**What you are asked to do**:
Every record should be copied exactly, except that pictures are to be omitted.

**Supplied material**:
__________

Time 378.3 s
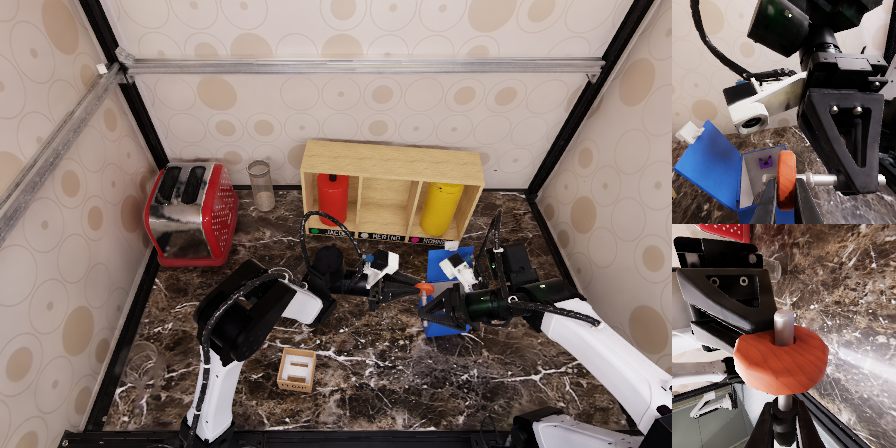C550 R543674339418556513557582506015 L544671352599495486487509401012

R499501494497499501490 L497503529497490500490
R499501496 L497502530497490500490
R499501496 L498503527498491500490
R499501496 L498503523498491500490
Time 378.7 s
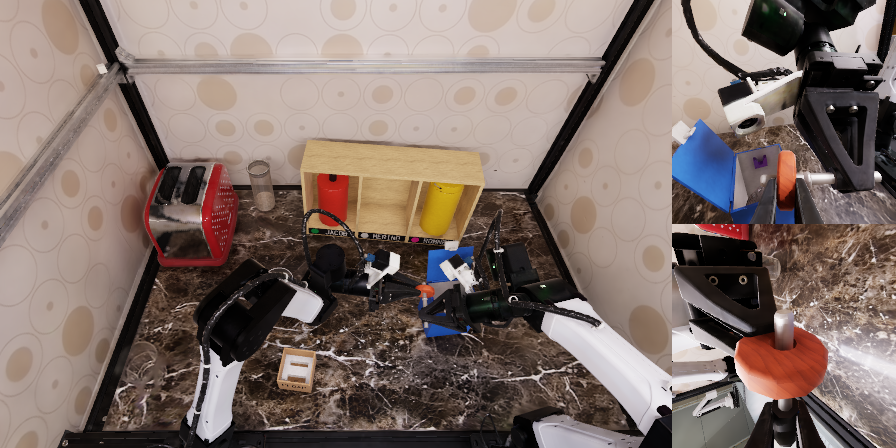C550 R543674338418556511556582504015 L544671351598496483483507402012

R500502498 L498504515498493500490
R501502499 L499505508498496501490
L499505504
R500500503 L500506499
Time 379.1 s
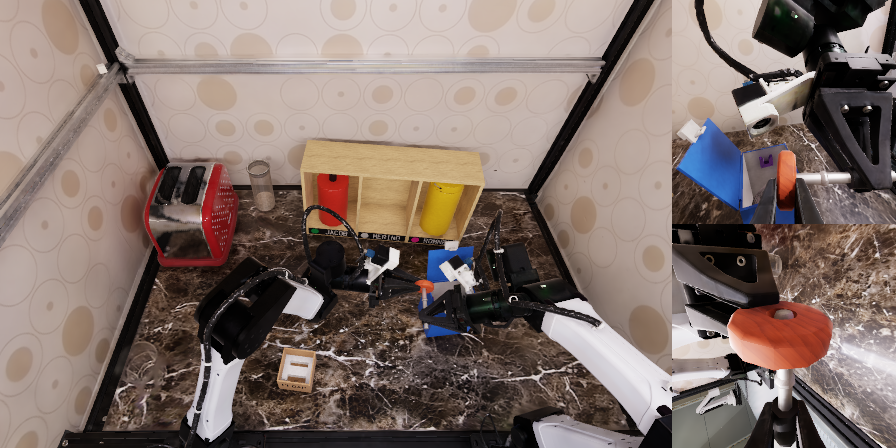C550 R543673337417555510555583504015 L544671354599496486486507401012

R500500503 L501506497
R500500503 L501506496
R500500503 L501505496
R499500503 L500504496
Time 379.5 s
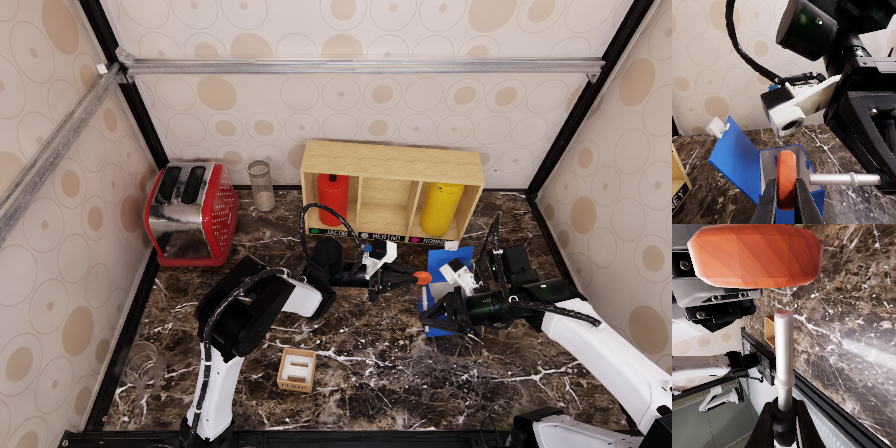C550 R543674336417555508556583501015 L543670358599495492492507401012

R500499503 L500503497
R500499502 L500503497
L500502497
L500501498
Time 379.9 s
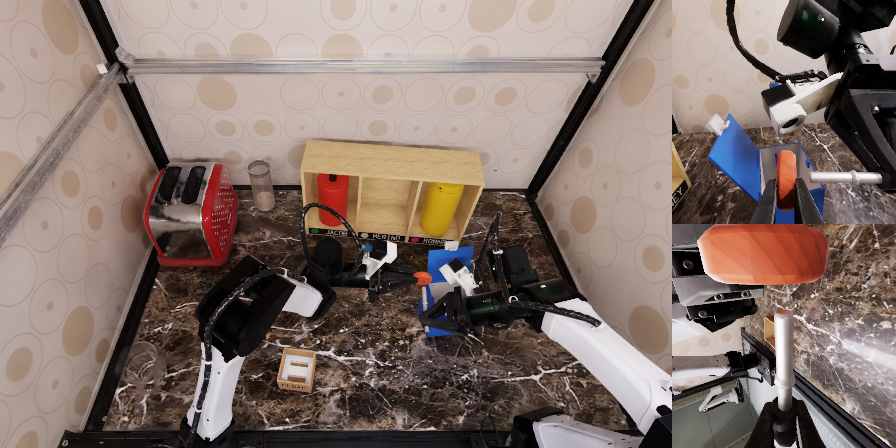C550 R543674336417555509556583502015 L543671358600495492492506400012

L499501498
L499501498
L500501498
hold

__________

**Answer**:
Time 378.3 s
C550 R543674339418556513557582506015 L544671352599495486487509401012

R499501494497499501490 L497503529497490500490
R499501496 L497502530497490500490
R499501496 L498503527498491500490
R499501496 L498503523498491500490
Time 378.7 s
C550 R543674338418556511556582504015 L544671351598496483483507402012

R500502498 L498504515498493500490
R501502499 L499505508498496501490
L499505504
R500500503 L500506499
Time 379.1 s
C550 R543673337417555510555583504015 L544671354599496486486507401012

R500500503 L501506497
R500500503 L501506496
R500500503 L501505496
R499500503 L500504496
Time 379.5 s
C550 R543674336417555508556583501015 L543670358599495492492507401012

R500499503 L500503497
R500499502 L500503497
L500502497
L500501498
Time 379.9 s
C550 R543674336417555509556583502015 L543671358600495492492506400012

L499501498
L499501498
L500501498
hold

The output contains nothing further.